Find the value of $\lim_{n\rightarrow\infty}\int_{-\infty}^{\infty}e^{-x^{2n}}\:\:dx$ 
Find the value of $$\lim_{n\rightarrow\infty}\int_{-\infty}^{\infty}e^{-x^{2n}}\:\:dx$$

I just searched on the internet and learned that the given integral given is a special integral.
If we consider, $f(x)=e^{-x^{2n}}$ then we seen that $f(x)$ is an even function. Maybe it can help$?$
When I put $n=\infty$ in the $2n$ I got $e^{-x^{\infty}}$ How do I evaluate it$?$ As it's value depends on the valuenof $x$.
Any help is greatly appreciated.
Apparently this is a MIT Integration Bee problem. But I ain't sure.
 A: Assuming that $n$ is an integer, symmetry gives that the integral is $$2 \int_0^\infty e^{-x^{2n}} dx$$
Then applying the substitution $$u = x^{2n}, \qquad du = 2n x^{2 n - 1}\,dx$$ yields
$$\frac{1}{n} \int_0^{\infty} u^{\frac{1}{2 n} - 1} e^{-u} du = \frac1n \Gamma\left(\frac{1}{2n}\right) ,$$
where $\Gamma$ is the Gamma function. Substituting in the well-known Laurent expansion
$$\Gamma(z) = \frac{1}{z} + R(z)$$
for $\Gamma$ about $z = 0$, where $R(z) \in O(1)$, thus gives
$$\int_{-\infty}^\infty e^{-x^{2n}} dx = 2 + S(n), $$ where $S(n) \in O\left(\frac{1}{n}\right)$. Thus, the limit as $n \to \infty$ is $$\boxed{\lim_{n \to \infty} \int_{-\infty}^\infty e^{-x^{2n}} dx = 2}$$
as claimed.
Remark Maybe interestingly, keeping one more term of the Laurent expansion gives the refined asymptotic $\int_{-\infty}^\infty e^{-x^{2n}} dx = 2 - \frac{\gamma}{n} + T(n)$, where $\gamma$ is the Euler-Mascheroni constant and $T(n) \in O\left(\frac{1}{n^2}\right)$.
A: I thought it might be instructive to proceed without appealing to the Dominated Convergence Theorem.  To that end, we now proceed.

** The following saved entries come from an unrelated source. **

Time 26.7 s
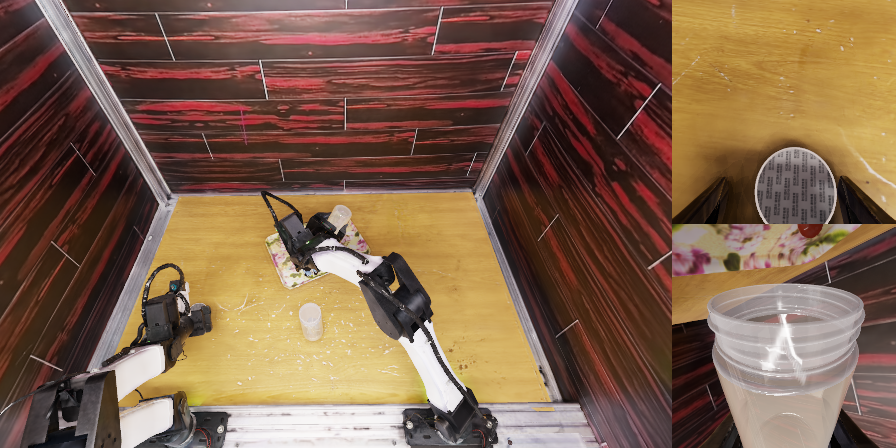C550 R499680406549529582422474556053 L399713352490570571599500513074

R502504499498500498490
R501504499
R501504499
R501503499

First, enforcing the substitution $x\mapsto x^{1/2n}$ we have
$$\int_{-\infty}^\infty e^{-x^{2n}}\,dx=\frac1{n}\int_0^\infty \frac{e^{-x}}{x^{1-1/2n}}\,dx\tag1$$
Next, integrating by parts the integral on the right-hand side of $(1)$ with $u=e^{-x}$ and $v=2nx^{1/2n}$ we find that
$$\int_{-\infty}^\infty e^{-x^{2n}}\,dx=2\int_0^\infty x^{1/2n}e^{-x}\,dx\tag2$$
The integral on the right-hand side of $(2)$ is $\Gamma(1+1/2n)$, which has limit $\Gamma(1)=1$.

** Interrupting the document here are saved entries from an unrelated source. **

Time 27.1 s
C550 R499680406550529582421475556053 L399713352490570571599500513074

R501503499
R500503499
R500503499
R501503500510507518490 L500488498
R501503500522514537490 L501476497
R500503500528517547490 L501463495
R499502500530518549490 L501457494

If one is unfamiliar with the Gamma function, then one can exploit the uniform convergence of the improper Riemann integral on the right-hand side of $(2)$, pass the limit under the integral, and obtain the coveted result
$$\begin{align}
\lim_{n\to \infty}\int_{-\infty}^\infty e^{-x^{2n}}\,dx&=2\lim_{n\to \infty}\int_0^\infty x^{1/2n}e^{-x}\,dx\\\\
&=2\int_0^\infty \lim_{n\to \infty} x^{1/2n}e^{-x}\,dx\\\\
&=2\int_0^\infty e^{-x}\,dx\\\\
&=2
\end{align}$$

If one is unfamiliar with the concept of uniform convergence of an improper Riemann integral, then one can proceed as follows.

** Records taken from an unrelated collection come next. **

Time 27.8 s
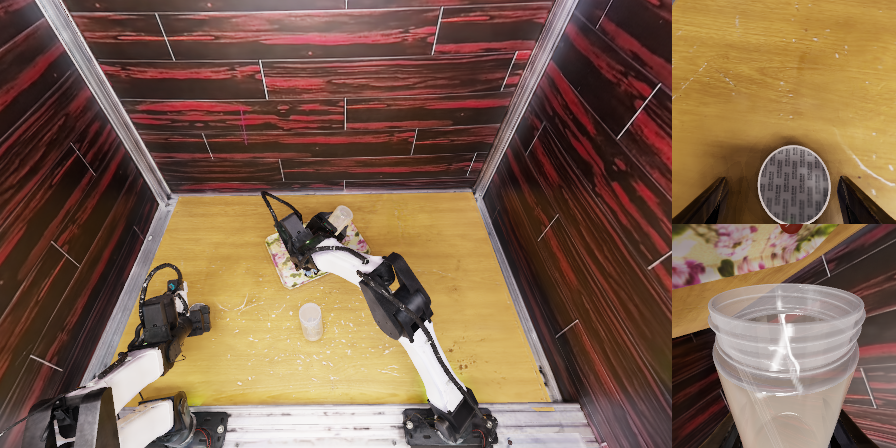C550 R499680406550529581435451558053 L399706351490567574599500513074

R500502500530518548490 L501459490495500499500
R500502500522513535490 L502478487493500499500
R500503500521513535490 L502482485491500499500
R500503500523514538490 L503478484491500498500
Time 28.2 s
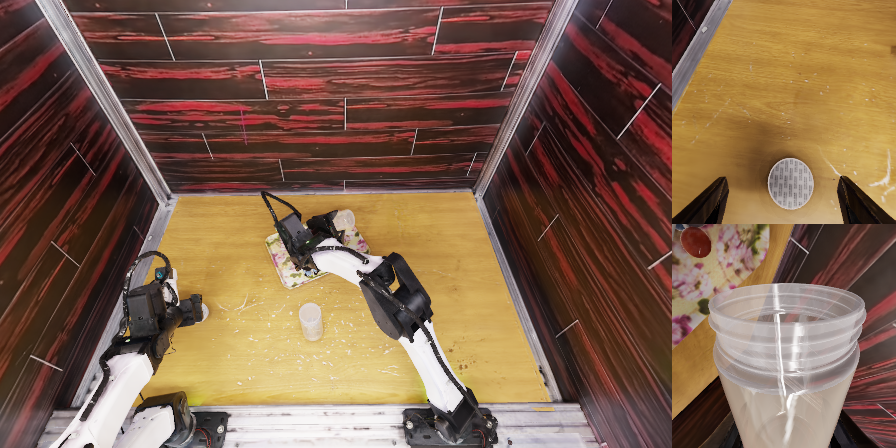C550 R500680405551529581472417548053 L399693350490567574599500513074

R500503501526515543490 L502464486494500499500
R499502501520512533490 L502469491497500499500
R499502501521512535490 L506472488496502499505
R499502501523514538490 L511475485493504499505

Choose any number $\varepsilon>0$.  Then, fix a number $L>0$ such that $\int_L^\infty (x^{1/2n}-1)e^{-x}\,dx<\frac\varepsilon2$ for any $n$.  Note that this is possible since
$$\begin{align}
\left|\int_L^\infty (x^{1/2n}-1)e^{-x}\,dx\right|\le Le^{-L}
\end{align}$$
Then, with $L$ fixed write
$$\begin{align}
\left|\int_0^\infty x^{1/2n}e^{-x}\,dx-1\right|&=\int_0^\infty (x^{1/2n}-1)e^{-x}\,dx\\\\
&\le \int_0^L (x^{1/2n}-1)e^{-x}\,dx+\int_L^\infty (x^{1/2n}-1)e^{-x}\,dx
\end{align}$$
We know that for the chosen $\varepsilon>0$ there exists a number $N$ such that whenever $n>N$, $|x^{1/2n}-1|<\frac{\varepsilon}{2(1-e^{-L})}$.
Hence, we see that for any chosen $\varepsilon>0$ there exists a number $N$ such that $n>N$ implies
$$\left|\int_0^\infty x^{1/2n}e^{-x}\,dx-1\right|<\frac\varepsilon2+\frac\varepsilon2=\varepsilon$$
And we are done!
A: Consider the limit piecewise
$$\lim_{n\to\infty}x^{2n}=\begin{cases}0 & |x| < 1 \\ +\infty & |x| > 1\end{cases}$$
which by the continuity of $e^x$ gives the following limits
$$\lim_{n\to\infty}\exp(-x^{2n}) = \begin{cases}e^0 = 1 & |x| < 1 \\ e^{-\infty} = 0 & |x| > 1\end{cases}$$
so the integral converges to
$$\lim_{n\to\infty}\int_{-\infty}^\infty e^{-x^{2n}}\:dx = \int_{-1}^1 dx = 2$$
by dominated convergence.